L’examen en première lecture du projet de financement de la Sécurité sociale est à peine achevé au Parlement que l’avenir de la « Sécu » revient à nouveau dans le débat avec un document qui fera parler de lui.
Si le gouvernement n’a pas boudé son plaisir en annonçant le retour à l’équilibre du régime général (une première en 17 ans), la Cour des comptes publie ce mercredi un rapport sur l’avenir de l’Assurance maladie, avec plusieurs pistes pour assurer la pérennité du système. Car avec le vieillissement de la population et la hausse du prix de certains soins, les Sages de la rue Cambon s’inquiètent des perspectives à long terme du système de santé français.

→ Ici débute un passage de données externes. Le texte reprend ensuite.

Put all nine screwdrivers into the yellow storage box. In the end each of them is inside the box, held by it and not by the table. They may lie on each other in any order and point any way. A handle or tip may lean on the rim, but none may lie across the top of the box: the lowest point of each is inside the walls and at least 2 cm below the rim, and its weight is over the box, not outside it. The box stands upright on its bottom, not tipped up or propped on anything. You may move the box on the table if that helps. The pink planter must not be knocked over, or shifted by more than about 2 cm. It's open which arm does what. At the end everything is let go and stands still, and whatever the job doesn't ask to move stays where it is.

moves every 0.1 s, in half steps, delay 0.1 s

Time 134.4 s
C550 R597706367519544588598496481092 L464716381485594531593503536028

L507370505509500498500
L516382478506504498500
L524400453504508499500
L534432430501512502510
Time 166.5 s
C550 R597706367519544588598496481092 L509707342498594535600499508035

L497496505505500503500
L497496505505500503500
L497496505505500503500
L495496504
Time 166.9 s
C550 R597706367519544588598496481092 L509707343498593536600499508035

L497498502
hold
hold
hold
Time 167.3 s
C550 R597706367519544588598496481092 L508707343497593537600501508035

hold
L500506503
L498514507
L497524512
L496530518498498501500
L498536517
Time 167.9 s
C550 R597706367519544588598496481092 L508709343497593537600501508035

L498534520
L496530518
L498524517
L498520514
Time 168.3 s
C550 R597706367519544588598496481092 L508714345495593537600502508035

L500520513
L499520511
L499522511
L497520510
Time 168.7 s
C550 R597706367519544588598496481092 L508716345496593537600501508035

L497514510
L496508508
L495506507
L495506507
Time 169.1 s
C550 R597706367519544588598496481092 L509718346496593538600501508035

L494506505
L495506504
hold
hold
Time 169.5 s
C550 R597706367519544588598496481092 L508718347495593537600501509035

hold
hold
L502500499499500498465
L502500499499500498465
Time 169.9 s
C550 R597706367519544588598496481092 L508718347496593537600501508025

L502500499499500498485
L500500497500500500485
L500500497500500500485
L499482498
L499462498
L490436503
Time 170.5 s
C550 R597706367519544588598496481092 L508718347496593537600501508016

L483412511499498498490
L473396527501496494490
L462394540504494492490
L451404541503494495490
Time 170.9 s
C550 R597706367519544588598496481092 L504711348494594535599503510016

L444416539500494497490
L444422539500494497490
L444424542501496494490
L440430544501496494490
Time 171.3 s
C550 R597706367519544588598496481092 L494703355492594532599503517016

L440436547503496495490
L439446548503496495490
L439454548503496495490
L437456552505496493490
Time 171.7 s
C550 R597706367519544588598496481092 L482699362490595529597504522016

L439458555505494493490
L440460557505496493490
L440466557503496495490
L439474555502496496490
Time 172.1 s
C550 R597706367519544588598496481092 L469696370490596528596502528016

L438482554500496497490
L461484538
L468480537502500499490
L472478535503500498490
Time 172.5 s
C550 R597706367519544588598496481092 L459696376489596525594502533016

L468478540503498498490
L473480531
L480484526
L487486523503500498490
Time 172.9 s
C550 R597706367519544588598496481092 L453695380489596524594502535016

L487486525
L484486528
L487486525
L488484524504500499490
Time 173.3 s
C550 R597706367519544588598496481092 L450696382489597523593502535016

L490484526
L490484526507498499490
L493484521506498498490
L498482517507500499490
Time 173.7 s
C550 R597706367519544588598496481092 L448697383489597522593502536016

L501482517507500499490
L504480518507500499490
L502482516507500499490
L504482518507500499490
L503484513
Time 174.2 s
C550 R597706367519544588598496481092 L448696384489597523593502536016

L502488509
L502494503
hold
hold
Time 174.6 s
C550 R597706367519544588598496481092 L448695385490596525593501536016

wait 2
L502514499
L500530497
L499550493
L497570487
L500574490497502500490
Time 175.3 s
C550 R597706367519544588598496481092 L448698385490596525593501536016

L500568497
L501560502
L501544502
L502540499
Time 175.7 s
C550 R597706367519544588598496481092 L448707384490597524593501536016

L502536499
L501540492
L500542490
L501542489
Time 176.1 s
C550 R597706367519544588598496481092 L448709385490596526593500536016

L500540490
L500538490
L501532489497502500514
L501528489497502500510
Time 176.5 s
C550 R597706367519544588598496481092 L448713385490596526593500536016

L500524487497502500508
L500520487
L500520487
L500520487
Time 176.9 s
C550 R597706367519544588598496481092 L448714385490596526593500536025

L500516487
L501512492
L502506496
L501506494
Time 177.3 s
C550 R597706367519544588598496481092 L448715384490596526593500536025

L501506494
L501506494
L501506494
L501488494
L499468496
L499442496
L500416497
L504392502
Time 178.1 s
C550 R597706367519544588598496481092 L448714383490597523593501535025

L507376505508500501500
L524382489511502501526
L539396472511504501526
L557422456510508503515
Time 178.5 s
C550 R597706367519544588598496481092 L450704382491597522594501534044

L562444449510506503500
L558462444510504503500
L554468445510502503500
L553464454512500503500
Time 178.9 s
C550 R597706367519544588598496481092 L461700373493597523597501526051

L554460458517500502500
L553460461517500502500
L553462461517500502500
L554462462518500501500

Installation des médecins : la régulation plutôt que l’incitation
Le rapport s’attarde notamment sur la problématique des déserts médicaux. Selon la Cour des comptes, les « déséquilibres dans la répartition de l’offre de soins » sur le territoire pose avant tout des problèmes d’accès pour les patients, mais aussi un surcoût financier pour l’Assurance maladie.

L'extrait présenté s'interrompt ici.